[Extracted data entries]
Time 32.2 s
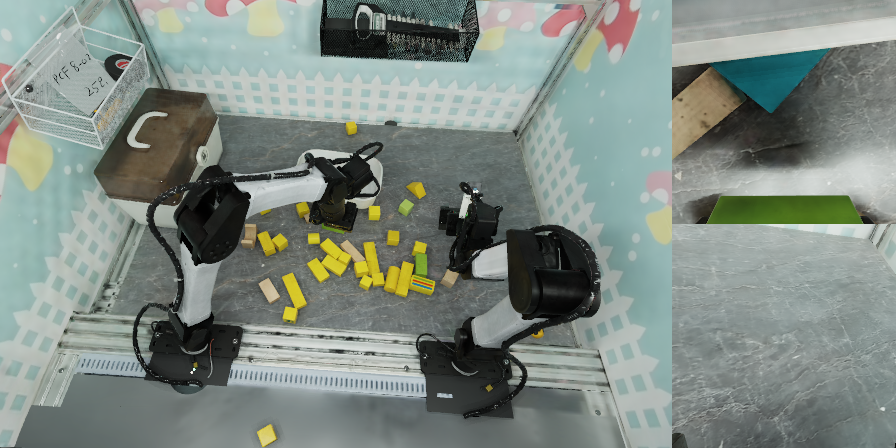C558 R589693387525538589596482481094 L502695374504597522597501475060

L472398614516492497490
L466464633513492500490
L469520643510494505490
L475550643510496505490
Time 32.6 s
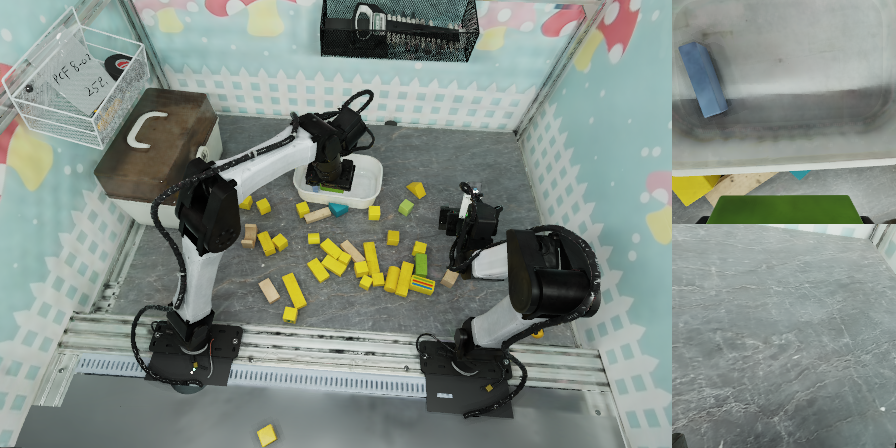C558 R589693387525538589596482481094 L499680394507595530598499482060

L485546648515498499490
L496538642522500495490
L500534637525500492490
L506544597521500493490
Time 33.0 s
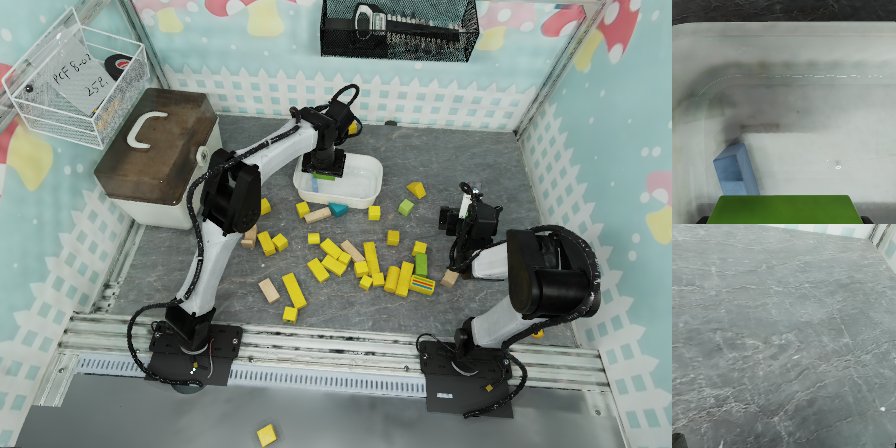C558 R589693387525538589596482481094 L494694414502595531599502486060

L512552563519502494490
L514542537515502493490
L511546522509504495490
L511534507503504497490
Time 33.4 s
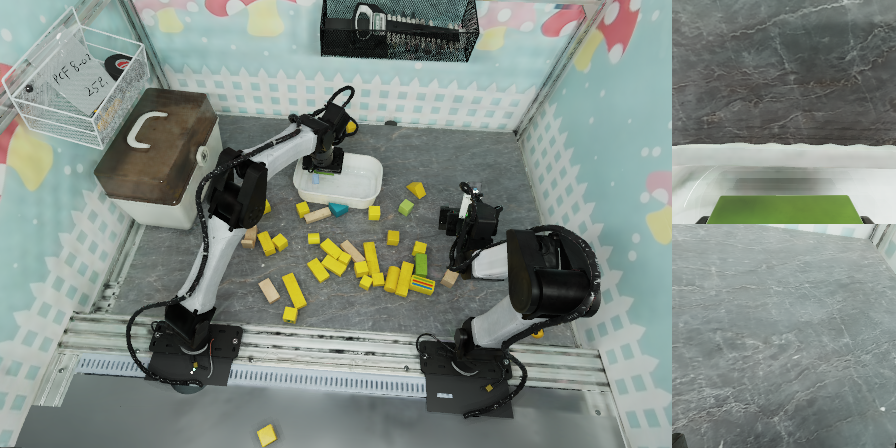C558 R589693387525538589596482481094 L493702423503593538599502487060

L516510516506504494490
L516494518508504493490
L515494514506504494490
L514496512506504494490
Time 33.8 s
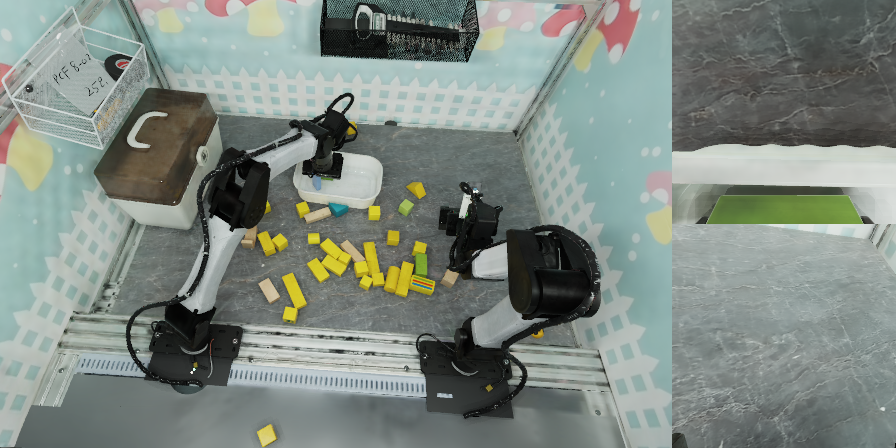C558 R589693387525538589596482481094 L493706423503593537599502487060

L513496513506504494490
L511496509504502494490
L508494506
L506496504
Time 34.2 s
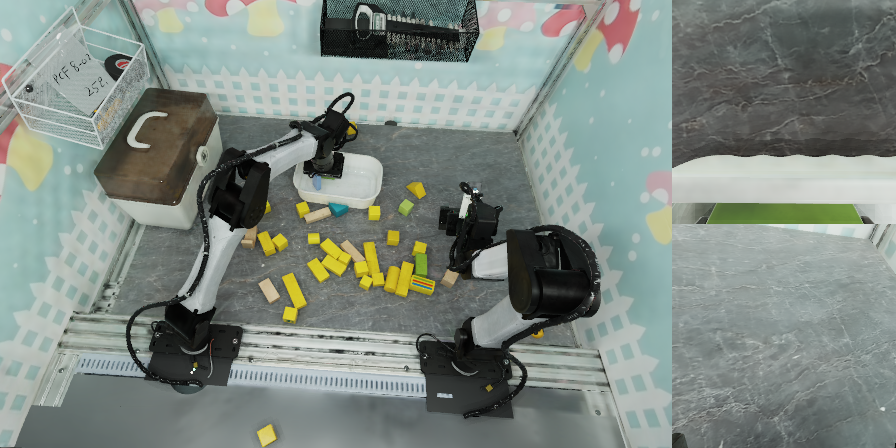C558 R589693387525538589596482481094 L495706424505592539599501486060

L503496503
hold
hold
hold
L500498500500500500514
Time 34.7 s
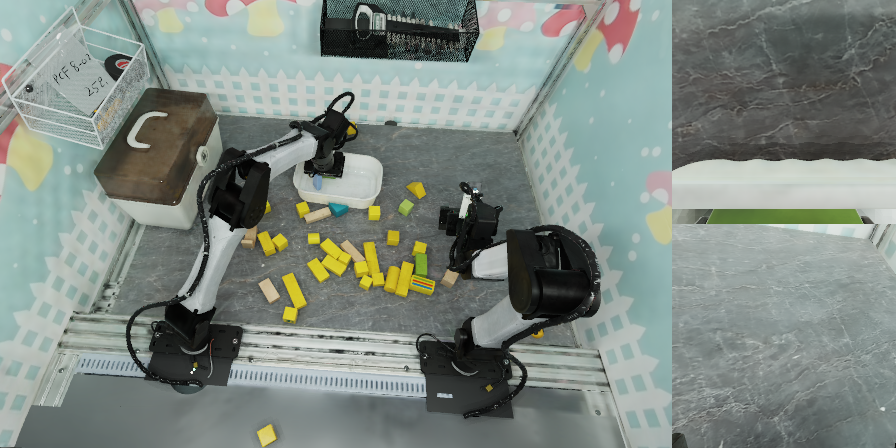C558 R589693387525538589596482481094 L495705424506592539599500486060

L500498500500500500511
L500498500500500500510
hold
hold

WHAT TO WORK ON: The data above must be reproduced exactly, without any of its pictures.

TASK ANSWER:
Time 32.2 s
C558 R589693387525538589596482481094 L502695374504597522597501475060

L472398614516492497490
L466464633513492500490
L469520643510494505490
L475550643510496505490
Time 32.6 s
C558 R589693387525538589596482481094 L499680394507595530598499482060

L485546648515498499490
L496538642522500495490
L500534637525500492490
L506544597521500493490
Time 33.0 s
C558 R589693387525538589596482481094 L494694414502595531599502486060

L512552563519502494490
L514542537515502493490
L511546522509504495490
L511534507503504497490
Time 33.4 s
C558 R589693387525538589596482481094 L493702423503593538599502487060

L516510516506504494490
L516494518508504493490
L515494514506504494490
L514496512506504494490
Time 33.8 s
C558 R589693387525538589596482481094 L493706423503593537599502487060

L513496513506504494490
L511496509504502494490
L508494506
L506496504
Time 34.2 s
C558 R589693387525538589596482481094 L495706424505592539599501486060

L503496503
hold
hold
hold
L500498500500500500514
Time 34.7 s
C558 R589693387525538589596482481094 L495705424506592539599500486060

L500498500500500500511
L500498500500500500510
hold
hold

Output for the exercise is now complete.